A friend of mine has a friend that is currently in her 6th month of pregnancy and on May 4th her water started leaking and she is currently in the hospital having contractions. They did a scan and found out that her little girl has suffered brain damage.

Can you please say a prayer for her and her family during this difficult time, especially with Mother's day coming up on Sunday :cry:

Thanks ladies!
 
Oh wow...I am so sorry to hear this. Lord bless this family with Your peace and comfort. Surround them and hold them close to You while they go through this process. Be their emotional foundation and physical strength and remind them that everything works out according to Your plan and for the good. In Jesus name, amen.
 
Hello Ladies,

Just wanted to pop in and say thank you for all of your prayers!!! My husband got very very sick after I posted last and had to be readmitted to the hospital. Since he has so many health issues/is always sick we can handle a lot at home but this time it was spiraling out of control and we are at our home away from home the hospital. Right now it looks like we will be home by Sunday! We have some major decisions to make regarding surgery for him, education plans for me and if Kenny should go on short term disability. These are decisions that need to be made at home where we can find our center again and re-group. Kenny has a surgical consult on Tuesday so we wont have much time once we get home to make our battle plan.
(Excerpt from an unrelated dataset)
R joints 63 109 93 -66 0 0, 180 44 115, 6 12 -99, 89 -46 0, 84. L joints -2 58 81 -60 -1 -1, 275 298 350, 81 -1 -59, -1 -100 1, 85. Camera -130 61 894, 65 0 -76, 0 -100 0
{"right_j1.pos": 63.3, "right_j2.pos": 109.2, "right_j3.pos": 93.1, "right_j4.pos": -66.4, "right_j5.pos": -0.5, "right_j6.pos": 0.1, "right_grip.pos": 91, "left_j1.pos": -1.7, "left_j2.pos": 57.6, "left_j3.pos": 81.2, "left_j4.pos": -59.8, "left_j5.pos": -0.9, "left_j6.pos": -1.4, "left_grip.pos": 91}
I find God is my rock right now and the chapel at the hospital has become my sanctuary. It upsets Kenny to see me upset so on my one break a day from his room for dinner I spend time in the chapel.

I know it might not make sense to all you but we are still going ahead with TTC. We had to cancel our last apt. with FS but will be rescheduling. Kenny's health has made us realize that life is very short and we want to be parents. This may sound morbid but if something was to happen to Kenny (I cant bring my self to type the D word) I want a small piece of him with me in the form of our child.

I thank you so much for all of your prayers, support and letting me come in here and talk (type) about this even though it is not all TTC related.

Please know I will be praying for all the other needs on here.

Blessings,

Sarah
 
Sarah - :hugs: Stay strong Sarah. I am praying for you and your family.
 
Sarah - Praying for you and these upcoming decisions. (Out of curiosity, are you looking to freeze some of his sperm for AI/IUI or IVF? I had a friend freeze her eggs before undergoing cancer treatments in case she went into menopause from them...which she did. At least they have a potential option for gestational carriers later, if they choose.)

Sarah (Godsjewel) - Praying for your friend. So scary!
 
Sarah...doesn't sound weirs to me, makes perfect sense. I would want the same in fact. I was actually going to make the same comment, about maybe a sperm retrieval for Kenny. Saw it on a tv show and she ended up with quads, but she felt the same as you and wanted a piece of her husband there with her. Praying for the both of you and that God directs your path accordingly.